Re: need BLAT parse code

Jason Stajich
In reply to this post by Jason Stajich
You probably need to change this line,
>  for( 1..4 ) { <> }
to
>  for( 1..4 ) { <FH> }

If your BLAT result file doesn't start with psLayout then you need to  
make move that if statement BEFORE the while(<FH>) loop starts, it is  
stripping off the header lines (and hence where the mysterious 'Q' is  
coming from in you output!).

You can also run blat to just return output without the header and  
you don't need those skipping steps at all.

 From the blat options:
  -noHead     suppress .psl header (so it's just a tab-separated file)


If parsing tab delimited files seems difficult go buy a book on  
programming perl or read some of the myriad of freely available  
online documentation and read about the split function.

-jason

On Nov 29, 2005, at 1:27 AM, neeti somaiya wrote:

> I use the following code :
>
> open(FH,"output.psl");
> while(<FH>)
> {
>     if( /^psLayout/ )
>     {
>           for( 1..4 ) { <FH> }
>       }
>      my @line = split;
>      my ( $matches,$mismatches,$rep_matches,$n_count,
>             $q_num_insert,$q_base_insert,
>             $t_num_insert, $t_base_insert,
>             $strand, $q_name, $q_length, $q_start,
>             $q_end, $t_name, $t_length,$t_start, $t_end, $block_count,
>             $block_sizes,  $q_starts,      $t_starts
>             ) = split;
>
>
>       print $t_start;
>       print "\n";
>       print $t_end;
>
> }
>
> for output.psl file :
>
> match   mis-    rep.    N's     Q gap   Q gap   T gap   T gap    
> strand  Q               Q       Q       Q       T                
> T       T       T       block   blockSizes      qStarts  tStarts
>         match   match           count   bases   count    
> bases           name            size    start   end      
> name            size    start   end     count
> ----------------------------------------------------------------------
> ----------------------------------------------------------------------
> -------------------
> 27025   0       0       0       0       0       0       0        
> +       query_sequence3 27025   0       27025    
> database_sequence3      57701691        132995  160020  1        
> 27025,  0,      132995,
> ~
>
>
> It gave me output :
>
> Q
> Q
>
> 132995
> 160020
>
> What is the Q? Cant I obtain the coordinates (132995, 160020) alone?
>
> Please let me know.
> Thanks.
>
> On 11/28/05, Jason Stajich <[hidden email]> wrote:
> Bio::SearchIO::psl can parse psl output.
>
> or more simply:
>
> while(<>) {
>    if( /^psLayout/ ) { # if there is a header
>    for( 1..4 ) { <> }  # take next 4 lines to skip the header
>    }
>   my @line = split;
>   my ( $matches,$mismatches,$rep_matches,$n_count,
>              $q_num_insert,$q_base_insert,
>              $t_num_insert, $t_base_insert,
>              $strand, $q_name, $q_length, $q_start,
>              $q_end, $t_name, $t_length,$t_start, $t_end,  
> $block_count,
>              $block_sizes,  $q_starts,      $t_starts
>              ) = split;
>
>   #  query aln vals are  $q_start, and $q_end values
>   # hit aln vals are $t_start, $t_end
> }
>
> On Nov 28, 2005, at 8:06 AM, neeti somaiya wrote:
>
> > Hi,
> >
> > I am using BLAT in a project.I am having simple .psl output files
> > after
> > running BLAT of a gene sequences against full chromosomal
> > sequences.Doesanyone have a simple BLAT parse code.
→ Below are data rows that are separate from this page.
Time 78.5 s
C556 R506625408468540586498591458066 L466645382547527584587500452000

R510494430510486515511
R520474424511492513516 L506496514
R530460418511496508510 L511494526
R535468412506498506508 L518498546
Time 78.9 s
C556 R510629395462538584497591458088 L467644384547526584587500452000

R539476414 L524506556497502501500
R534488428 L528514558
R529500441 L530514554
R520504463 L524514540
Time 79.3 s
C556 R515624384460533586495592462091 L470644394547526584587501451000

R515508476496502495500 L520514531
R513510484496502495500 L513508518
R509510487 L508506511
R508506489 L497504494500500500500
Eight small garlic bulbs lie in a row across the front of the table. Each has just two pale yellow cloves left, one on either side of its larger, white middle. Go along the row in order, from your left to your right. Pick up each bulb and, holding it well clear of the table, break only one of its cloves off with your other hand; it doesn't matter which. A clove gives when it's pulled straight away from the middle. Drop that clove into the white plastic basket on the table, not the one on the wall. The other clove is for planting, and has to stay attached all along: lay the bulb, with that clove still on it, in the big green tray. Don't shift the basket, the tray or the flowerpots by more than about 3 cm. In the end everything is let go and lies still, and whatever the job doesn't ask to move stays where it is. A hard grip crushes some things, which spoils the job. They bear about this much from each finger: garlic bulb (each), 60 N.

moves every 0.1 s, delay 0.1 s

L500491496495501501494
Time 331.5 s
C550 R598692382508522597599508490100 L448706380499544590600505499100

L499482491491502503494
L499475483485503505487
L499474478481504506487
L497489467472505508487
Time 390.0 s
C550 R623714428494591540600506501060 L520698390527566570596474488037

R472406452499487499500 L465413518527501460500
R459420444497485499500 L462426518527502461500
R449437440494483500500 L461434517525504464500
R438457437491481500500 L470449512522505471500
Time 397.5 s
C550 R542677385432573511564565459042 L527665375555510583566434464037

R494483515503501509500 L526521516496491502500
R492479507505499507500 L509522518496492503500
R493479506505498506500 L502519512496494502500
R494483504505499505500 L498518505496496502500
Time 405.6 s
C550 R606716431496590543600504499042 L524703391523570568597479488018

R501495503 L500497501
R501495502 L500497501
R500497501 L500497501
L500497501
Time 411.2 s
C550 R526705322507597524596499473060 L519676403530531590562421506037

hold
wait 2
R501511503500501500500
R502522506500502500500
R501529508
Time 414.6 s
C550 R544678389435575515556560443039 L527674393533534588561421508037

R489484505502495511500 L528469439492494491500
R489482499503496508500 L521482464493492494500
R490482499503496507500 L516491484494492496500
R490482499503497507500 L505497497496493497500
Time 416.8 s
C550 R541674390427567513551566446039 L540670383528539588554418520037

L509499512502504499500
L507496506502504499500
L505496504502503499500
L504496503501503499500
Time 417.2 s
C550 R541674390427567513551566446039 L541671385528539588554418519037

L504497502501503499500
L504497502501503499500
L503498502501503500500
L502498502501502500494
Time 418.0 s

I am only
> > interested in obtaining the
> > alignment start and end positions on the target.
> > --
> > -Neeti
> > Even my blood says, B positive
> >
> > _______________________________________________
> > Bioperl-l mailing list
> > [hidden email]
> > http://portal.open-bio.org/mailman/listinfo/bioperl-l
>
> --
> Jason Stajich
> Duke University
> http://www.duke.edu/~jes12
>
>
>
>
>
> --
> -Neeti
> Even my blood says, B positive

--
Jason Stajich
Duke University
http://www.duke.edu/~jes12


_______________________________________________
Bioperl-l mailing list
[hidden email]
http://portal.open-bio.org/mailman/listinfo/bioperl-l
Reply | Threaded
Open this post in threaded view
|  
Report Content as Inappropriate

Re: need BLAT parse code

Sean Davis-3
In reply to this post by Jason Stajich
Neeti,

You could simply put the file in a text editor and take out the header.
Alternatively, type:

 blat

without any arguments.  You will notice that there are many options to blat,
one of which is -noHead, which suppresses the header.  Or, look at only
lines that begin with a number using a regular expression.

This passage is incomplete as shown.